ANNA : la techno brésilienne hypnotique qui débarque aux Nuits Secrètes
Il y a des DJ qui font bouger les corps, et d’autres qui modifient la gravité d’une nuit entière. ANNA, elle, fait les deux. La productrice et DJ brésilienne s’impose depuis plusieurs années comme l’une des figures les plus solides de la techno mondiale entre puissance physique, précision chirurgicale et sens du voyage sonore.
Cet été, elle posera ses machines au festival Les Nuits Secrètes, à Aulnoye-Aymeries, pour un set qui s’annonce comme l’un des moments forts de la programmation électronique.
Une ascension construite dans le béton des clubs
Née à São Paulo, Ana Miranda (alias ANNA) grandit dans un environnement déjà saturé de musique : son père possède un club, et c’est là, très jeune, qu’elle découvre les platines. À 14 ans, elle passe déjà derrière les decks. Pas comme une curiosité, mais comme une évidence.

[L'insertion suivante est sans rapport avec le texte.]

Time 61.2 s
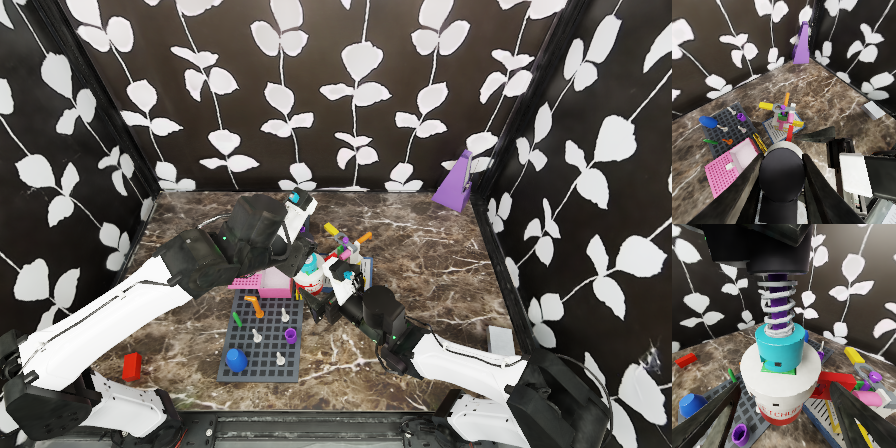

Très vite, elle développe une approche singulière : une techno tendue, nerveuse, mais toujours mélodique, nourrie autant par la culture club européenne que par ses racines brésiliennes.
Aujourd’hui basée entre Lisbonne et les grandes capitales électroniques, elle s’est imposée sur des labels majeurs comme Drumcode, Afterlife ou Kompakt, et joue dans les plus gros festivals de la planète.
Une techno mentale, physique, presque narrative
Ce qui distingue ANNA dans la masse techno actuelle, c’est sa capacité à créer une tension continue.
Ses sets ne sont pas des successions de tracks : ce sont des constructions. Des montées lentes, des basses qui s’enroulent, des textures industrielles qui semblent respirer. On est quelque part entre la techno hypnotique, la trance sombre et des élans presque ambient.
Elle peut remplir un main stage de Tomorrowland comme plonger un club underground dans une transe quasi introspective.
Et c’est précisément cette dualité qui fait sa force : ANNA n’oppose jamais la puissance et la finesse. Elle les fait cohabiter.
Une artiste qui dépasse la techno
Au fil des années, ANNA a aussi élargi son spectre. Si son nom reste associé à une techno massive et hypnotique, elle explore également des territoires plus calmes et introspectifs, notamment à travers des projets ambient récents.
Une évolution logique pour une artiste qui parle souvent de musique comme d’un état mental autant que d’un outil de danse.
Les Nuits Secrètes : terrain de jeu parfait pour une transe collective
Le festival Les Nuits Secrètes, connu pour son mélange de découvertes et de têtes d’affiche, a toujours entretenu un lien fort avec les musiques électroniques aventureuses. On y a déjà croisé des esthétiques allant de la techno brute aux expériences plus hybrides.
Dans ce contexte, la venue d’ANNA sonne comme une évidence.
Son set devrait trouver sa place dans cette idée chère au festival : celle d’une musique qui se vit autant qu’elle s’écoute, dans des formats parfois imprévisibles, souvent immersifs, toujours pensés pour le live.
Une artiste taillée pour la nuit
ANNA fait partie de ces DJs qui ne cherchent pas l’effet immédiat. Elle construit une montée, installe une tension, puis laisse le public basculer dedans.
Aux Nuits Secrètes, ce sera sans doute exactement ça : une heure (ou plus) de perte de repères, où la techno devient un espace mental autant qu’un dancefloor.
Et dans un festival qui porte si bien son nom, difficile d’imaginer meilleure bande-son pour traverser la nuit.